Bush calls Musharraf at last, strongly backs new government

August 22nd, 2008 - 11:16 am ICT by IANS  

Washington, Aug 22 (IANS) At long last President George Bush talked to former Pakistan president Pervez Musharraf and followed it up with a call to Prime Minister Yousuf Raza Gilani to convey strong US commitment to the new government.The call to Musharraf came three days after the resignation of the former military ruler, whom Bush called a “personal friend”. His administration was for long considered an “indispensable” ally to the US in the war on terror.

“President Bush advised Prime Minister Gilani that he had just spoken this morning to former President Musharraf,” White House spokesman Gordon Johndroe told reporters near Bush’s Crawford, Texas, ranch Thursday.

Bush told Gilani he “had wished president Musharraf well and thanked him for his efforts in the democratic transition of Pakistan as well as the fight against Al Qaeda and extremist groups”.

Bush also expressed to Gilani “the United States’ strong commitment to working with the prime minister and the government of Pakistan to address the ongoing battle against extremists and to assist Pakistan through its current economic situation”, Johndroe said.

The separate calls to Musharraf and Gilani followed a new wave of suicide bombings in Pakistan.
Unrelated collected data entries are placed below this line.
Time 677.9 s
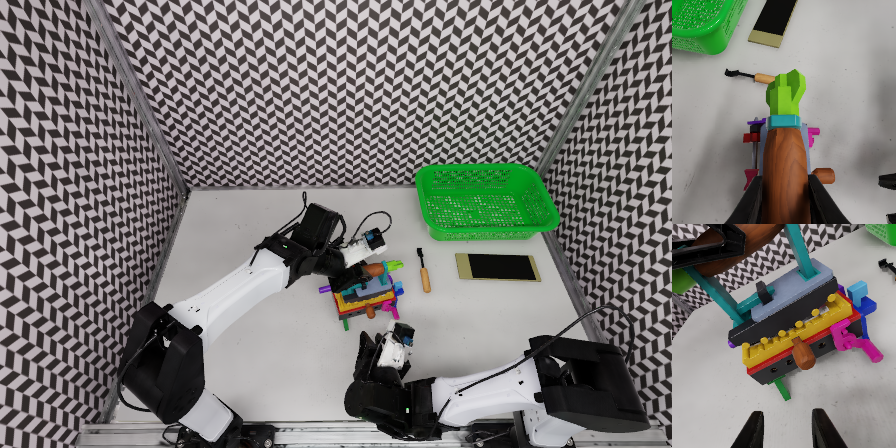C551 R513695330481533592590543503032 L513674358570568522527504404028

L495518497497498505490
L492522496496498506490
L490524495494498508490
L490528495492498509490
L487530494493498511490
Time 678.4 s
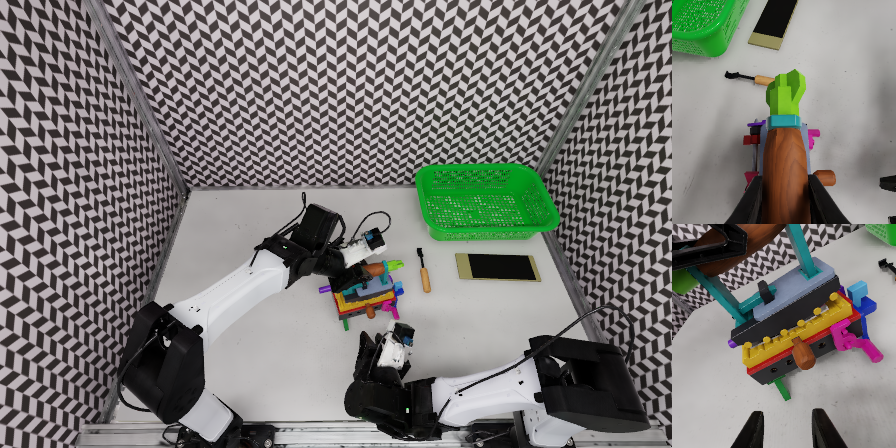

The latest attacks occurred Thursday at the nation’s main weapons complex, not far from Islamabad.

Dozens of people were killed and with scores seriously injured the death toll is expected to rise. The twin suicide bombings were among the deadliest attacks in the country in recent years and Pakistani Taliban militants have claimed responsibility.

Johndroe said during the call to Gilani, Bush expressed his condolences and told him that the extremists behind these attacks pose a threat not just to Pakistan and the US, but to the world.

The two leaders “reaffirmed their mutual support for going after these extremists that are a threat to both Pakistan, the United States and the entire world”, he said.

Musharraf resigned Monday to avoid impeachment. President Bush has often referred to him as a strong ally in the war on terror. But there have been concerns in Washington in recent months that Pakistan has not been doing enough to go after extremist and terrorist elements in the tribal region along its border with Afghanistan.